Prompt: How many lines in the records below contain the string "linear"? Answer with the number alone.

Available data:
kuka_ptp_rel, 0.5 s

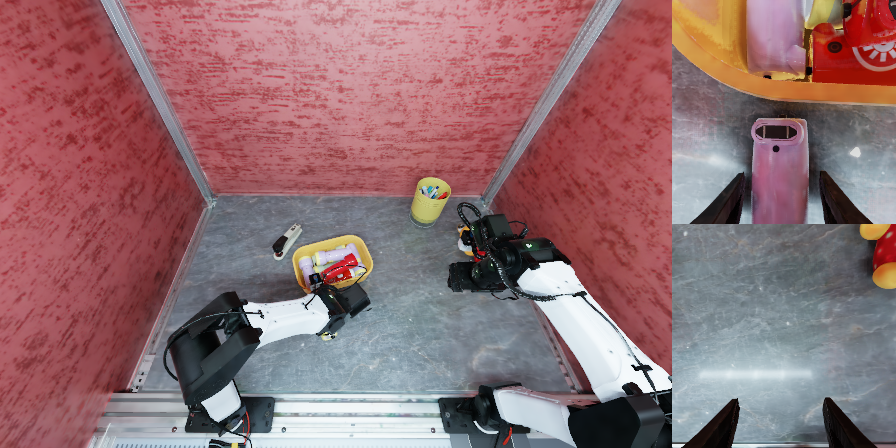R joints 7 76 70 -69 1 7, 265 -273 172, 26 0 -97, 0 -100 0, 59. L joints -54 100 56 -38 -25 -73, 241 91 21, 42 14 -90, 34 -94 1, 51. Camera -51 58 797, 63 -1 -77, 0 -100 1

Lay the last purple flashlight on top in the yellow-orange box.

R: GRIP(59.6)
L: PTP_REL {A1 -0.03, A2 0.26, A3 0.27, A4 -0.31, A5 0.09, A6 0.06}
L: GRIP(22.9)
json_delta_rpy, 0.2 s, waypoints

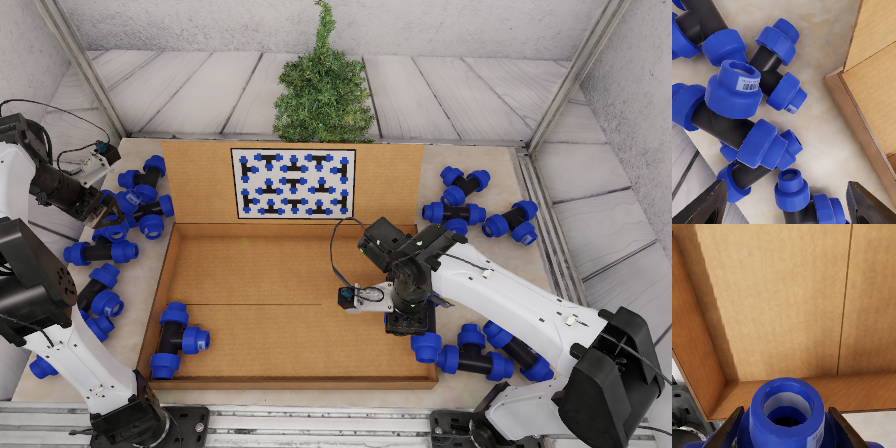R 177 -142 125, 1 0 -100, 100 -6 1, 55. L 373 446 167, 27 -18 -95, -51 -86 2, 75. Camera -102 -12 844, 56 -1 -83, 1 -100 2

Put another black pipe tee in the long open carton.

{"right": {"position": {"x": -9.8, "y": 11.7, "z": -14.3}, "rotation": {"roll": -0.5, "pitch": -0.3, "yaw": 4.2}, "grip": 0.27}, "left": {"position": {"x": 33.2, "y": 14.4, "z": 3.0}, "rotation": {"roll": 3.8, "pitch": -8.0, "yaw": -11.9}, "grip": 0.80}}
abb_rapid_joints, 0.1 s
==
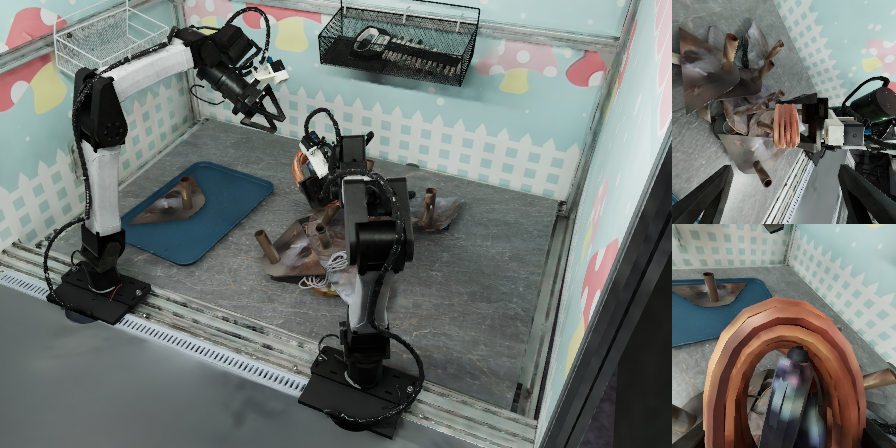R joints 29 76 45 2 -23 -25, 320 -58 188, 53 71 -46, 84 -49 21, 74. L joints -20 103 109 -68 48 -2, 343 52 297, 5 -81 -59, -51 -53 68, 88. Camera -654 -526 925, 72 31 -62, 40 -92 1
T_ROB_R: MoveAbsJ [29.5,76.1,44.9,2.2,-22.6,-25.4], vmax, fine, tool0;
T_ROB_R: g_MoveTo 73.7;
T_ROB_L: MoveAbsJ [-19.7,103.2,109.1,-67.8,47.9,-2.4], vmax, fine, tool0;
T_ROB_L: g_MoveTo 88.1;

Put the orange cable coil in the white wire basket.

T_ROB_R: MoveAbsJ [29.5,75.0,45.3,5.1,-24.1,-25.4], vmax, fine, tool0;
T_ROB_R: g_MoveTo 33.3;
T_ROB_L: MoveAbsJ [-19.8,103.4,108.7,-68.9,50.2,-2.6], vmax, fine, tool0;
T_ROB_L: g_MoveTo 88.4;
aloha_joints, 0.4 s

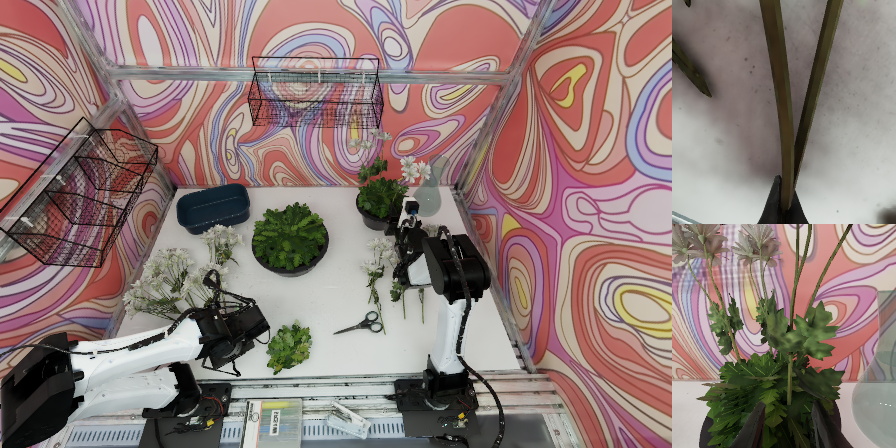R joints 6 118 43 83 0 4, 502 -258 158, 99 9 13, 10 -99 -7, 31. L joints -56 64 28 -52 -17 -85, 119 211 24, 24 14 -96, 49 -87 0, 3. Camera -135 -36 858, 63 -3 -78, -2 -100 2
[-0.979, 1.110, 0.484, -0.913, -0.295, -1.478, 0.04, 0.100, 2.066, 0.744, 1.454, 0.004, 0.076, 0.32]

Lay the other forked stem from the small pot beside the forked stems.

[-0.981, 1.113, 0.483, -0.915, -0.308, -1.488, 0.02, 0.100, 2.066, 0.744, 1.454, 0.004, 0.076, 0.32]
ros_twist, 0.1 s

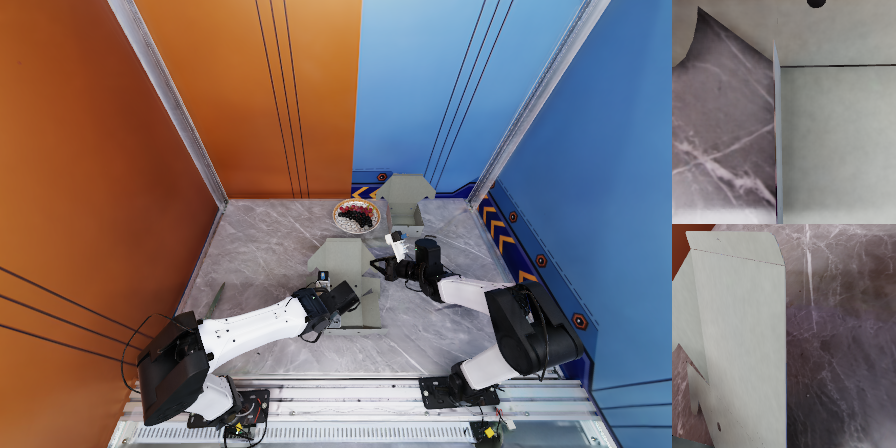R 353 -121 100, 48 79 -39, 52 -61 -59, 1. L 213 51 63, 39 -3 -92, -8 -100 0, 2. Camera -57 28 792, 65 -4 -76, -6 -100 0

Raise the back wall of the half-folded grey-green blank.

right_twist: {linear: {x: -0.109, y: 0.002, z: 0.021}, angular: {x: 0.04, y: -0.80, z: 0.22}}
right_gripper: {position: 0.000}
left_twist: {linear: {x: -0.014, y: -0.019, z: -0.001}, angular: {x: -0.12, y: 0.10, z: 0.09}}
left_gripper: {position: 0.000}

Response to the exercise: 2